Figure yang dibutuhkan bukan dari kelompok politik balas budi, kelompok yang bekerja politik demi kelompok, kroninya dan kekuasaan konspirasinya , bukan pula yang berwatak liberalistic, berkompromi dengan konspirasi yang abnormal. Pemerintahan Garut memerlukan pemimpin  yang memiliki watak , karakter, idiolgi organic  dan tentu menegakkan amar ma’ruf nahyi munkar. Kehadirannya tidak menjadi beban bagi public.
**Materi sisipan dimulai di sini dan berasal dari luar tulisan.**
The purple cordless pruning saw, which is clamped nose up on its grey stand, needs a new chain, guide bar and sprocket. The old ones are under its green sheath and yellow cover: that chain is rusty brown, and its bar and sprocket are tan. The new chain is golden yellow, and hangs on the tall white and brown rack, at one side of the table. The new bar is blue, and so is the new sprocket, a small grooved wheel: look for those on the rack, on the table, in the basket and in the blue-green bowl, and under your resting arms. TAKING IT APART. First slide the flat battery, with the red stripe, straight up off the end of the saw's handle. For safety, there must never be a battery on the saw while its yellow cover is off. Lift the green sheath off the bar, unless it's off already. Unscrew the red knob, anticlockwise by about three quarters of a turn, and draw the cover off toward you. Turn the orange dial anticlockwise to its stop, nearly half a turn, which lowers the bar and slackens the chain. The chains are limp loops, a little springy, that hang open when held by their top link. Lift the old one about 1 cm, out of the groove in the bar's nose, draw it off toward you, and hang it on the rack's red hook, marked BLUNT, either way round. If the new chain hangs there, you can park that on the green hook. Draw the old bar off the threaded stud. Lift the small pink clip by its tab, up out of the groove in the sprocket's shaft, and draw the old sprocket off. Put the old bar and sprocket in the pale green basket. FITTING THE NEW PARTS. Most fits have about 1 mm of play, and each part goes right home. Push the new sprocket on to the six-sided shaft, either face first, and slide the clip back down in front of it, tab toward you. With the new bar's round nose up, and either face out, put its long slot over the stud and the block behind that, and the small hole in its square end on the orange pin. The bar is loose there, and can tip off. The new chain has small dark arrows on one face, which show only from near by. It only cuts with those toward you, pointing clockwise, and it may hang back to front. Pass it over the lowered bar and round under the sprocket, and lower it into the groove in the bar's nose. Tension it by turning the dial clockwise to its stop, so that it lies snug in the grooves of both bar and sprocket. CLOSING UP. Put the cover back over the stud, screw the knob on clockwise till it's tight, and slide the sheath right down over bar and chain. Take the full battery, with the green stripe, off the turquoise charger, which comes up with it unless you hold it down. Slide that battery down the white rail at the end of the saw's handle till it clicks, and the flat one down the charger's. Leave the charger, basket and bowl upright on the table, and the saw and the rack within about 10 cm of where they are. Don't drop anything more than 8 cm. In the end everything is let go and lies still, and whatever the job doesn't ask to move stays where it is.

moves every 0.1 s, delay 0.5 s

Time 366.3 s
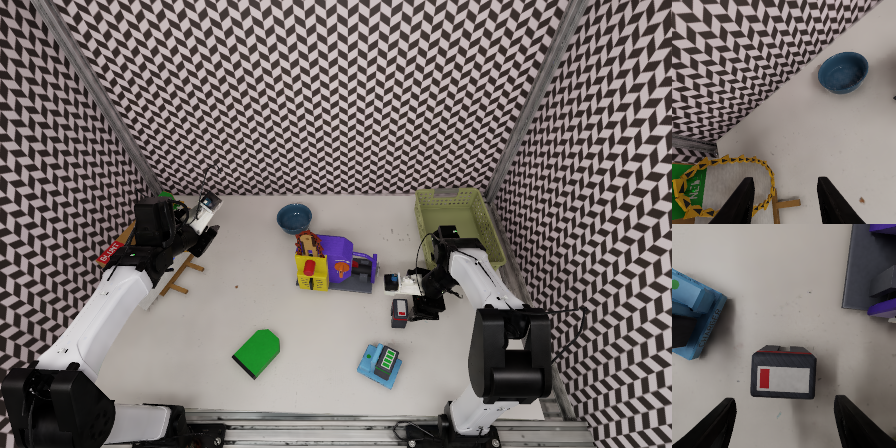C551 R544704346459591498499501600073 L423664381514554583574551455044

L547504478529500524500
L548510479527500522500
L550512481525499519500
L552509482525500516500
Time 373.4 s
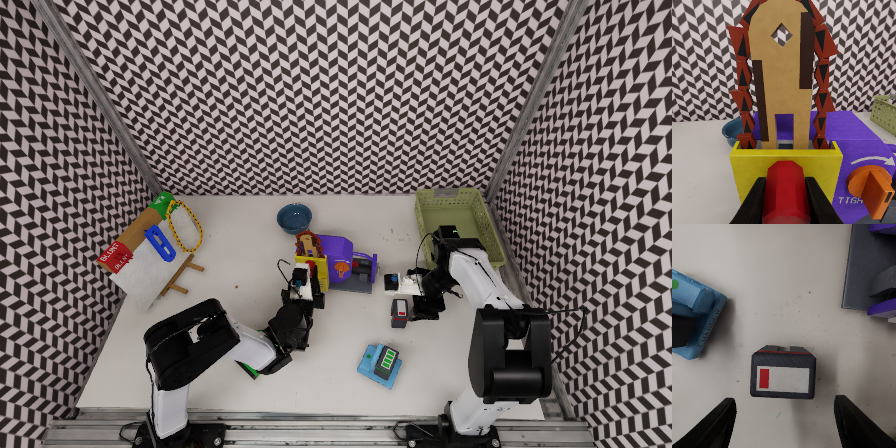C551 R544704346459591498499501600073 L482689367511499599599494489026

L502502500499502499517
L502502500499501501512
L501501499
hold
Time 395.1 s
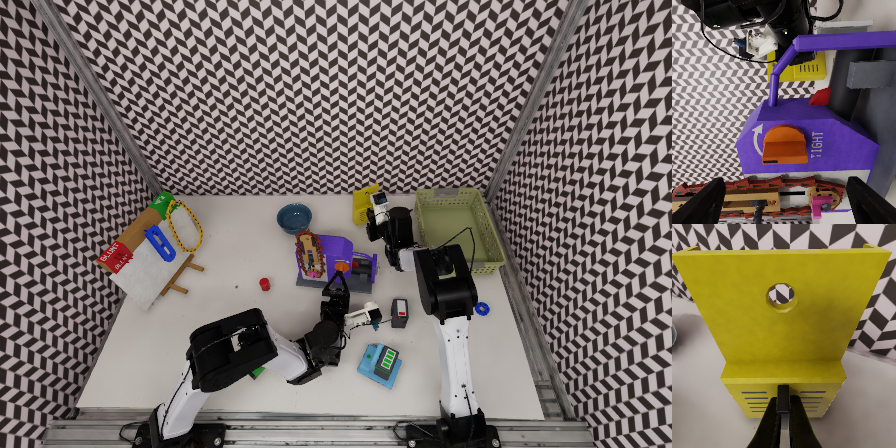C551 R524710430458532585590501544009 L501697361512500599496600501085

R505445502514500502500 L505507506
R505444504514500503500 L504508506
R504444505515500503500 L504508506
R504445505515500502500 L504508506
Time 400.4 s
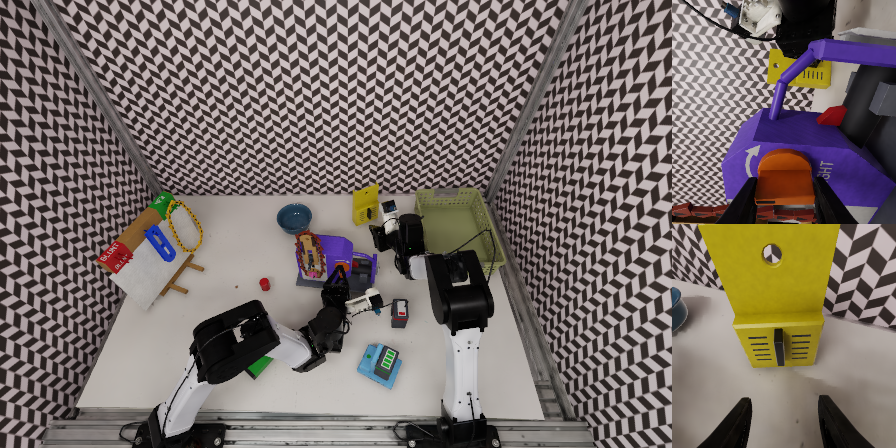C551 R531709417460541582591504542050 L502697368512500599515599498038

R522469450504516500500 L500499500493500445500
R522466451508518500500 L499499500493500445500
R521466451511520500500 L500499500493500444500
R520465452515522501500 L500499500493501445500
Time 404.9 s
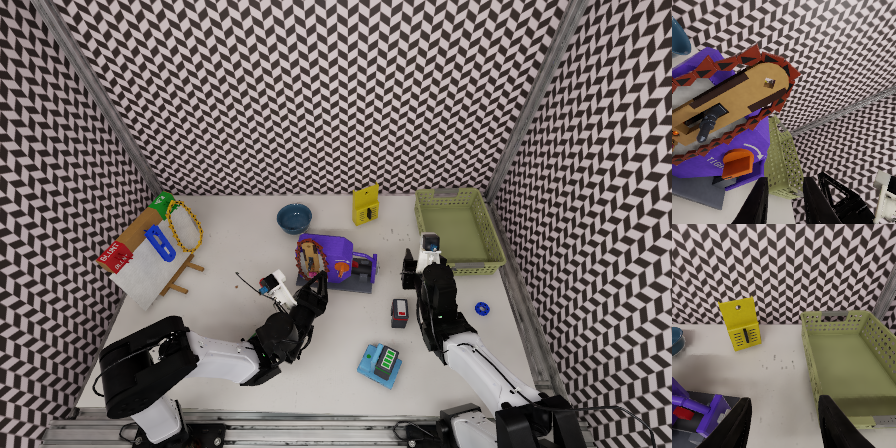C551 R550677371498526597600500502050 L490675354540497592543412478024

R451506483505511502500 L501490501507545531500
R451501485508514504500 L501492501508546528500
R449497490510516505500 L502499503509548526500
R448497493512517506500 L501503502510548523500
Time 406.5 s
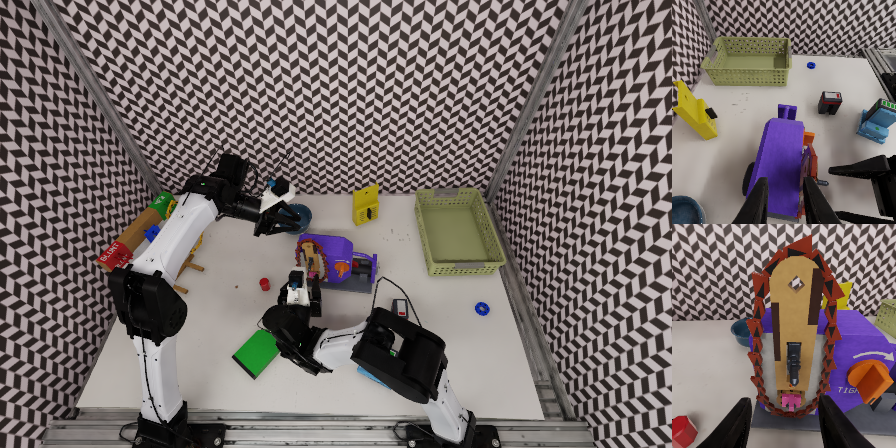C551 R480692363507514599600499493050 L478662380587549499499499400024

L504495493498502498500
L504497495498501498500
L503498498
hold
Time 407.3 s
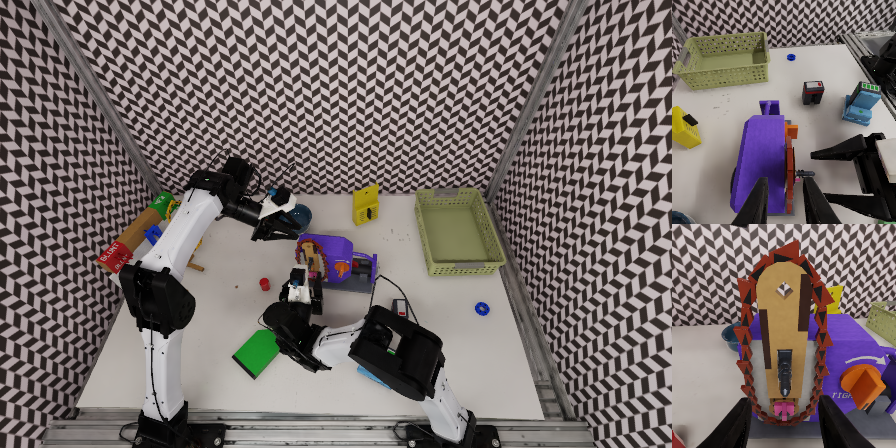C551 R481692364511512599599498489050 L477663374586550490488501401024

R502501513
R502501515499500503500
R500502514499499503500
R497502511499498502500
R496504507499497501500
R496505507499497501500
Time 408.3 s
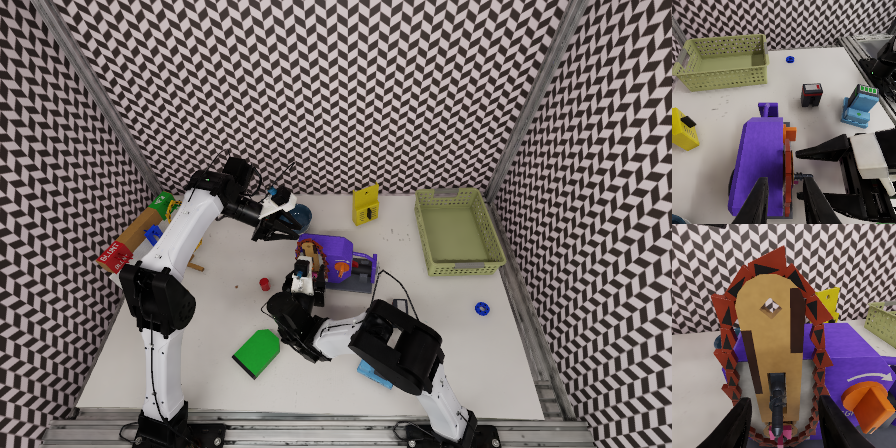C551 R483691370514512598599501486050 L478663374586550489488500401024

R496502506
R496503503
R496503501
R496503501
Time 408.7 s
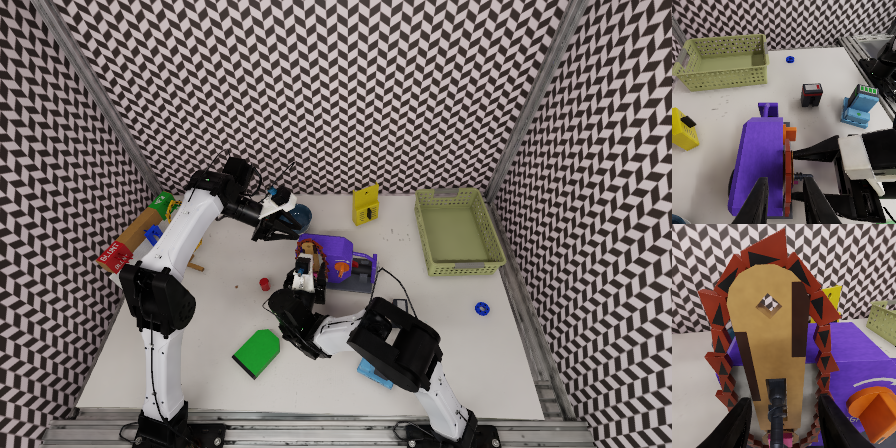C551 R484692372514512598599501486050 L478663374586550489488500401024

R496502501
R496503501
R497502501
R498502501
Ia lahir  efektif, setiap putusannnya merupakan jawaban dan solusi atas kebutuhan public. Bahkan orang yang mau mengakatan ! lawan, laporkan, dan tegakan supremasi hukum kepada siapapun tanpa terkecuali yang melanggar hukum. Jalankan reformasi birokrasi dan reformal agrarian. Karena bila tidak, Berbagai persoalan rakyat akan menjadi ruang recehan di banding menjaga dan mewujudkan komitmen politiknya dengan sesame jaringan strategisnya. Untuk itu, nominasi kandidat wakil Bupati yang hanya menjadi hak eksekutif (bupati) dan partai politik harus diakhiri. Rakyat muak atas proses politik sebatas pengusungan figure, pencalonan, pendaptaran, kampanye hingga pemungutan suara. Eksekutif harus berijtihad membuka pada public akan bakal calon. Eksekutif harus tranfaran, partisipatif, akuntabilitas dalam proses rekrutmen figure atau kandidat agar dapat dipertanggung jawabkan kepada rakyat (public) Calon-calon harus diuji elektabilitas bacaan politik, platfon, idiologi dan keberpihakannnya . Sehingga proses ini akan memberi kesempatan kepada rakyat untuk memberikan “komentar” terhadap calon-calon pemimpin mereka.Dengan ruang ini akan menawarkan kualitas calon yang lebih unggul dan harapan baru bagi rakyat. Dengan mekanisme ini, setiap calon dipaksa menguras segala pengetahuan dan keterampilannnya untuk membongkar akar persoalan yang melandan krisis multi dimensi yang terjadi di Kabupaten Garut. Dengan kata lain, kualitas demokrasi  menjadi hal yang harus diberikan kuri yang besar dan penting tidak asal proses politik adminitrasi.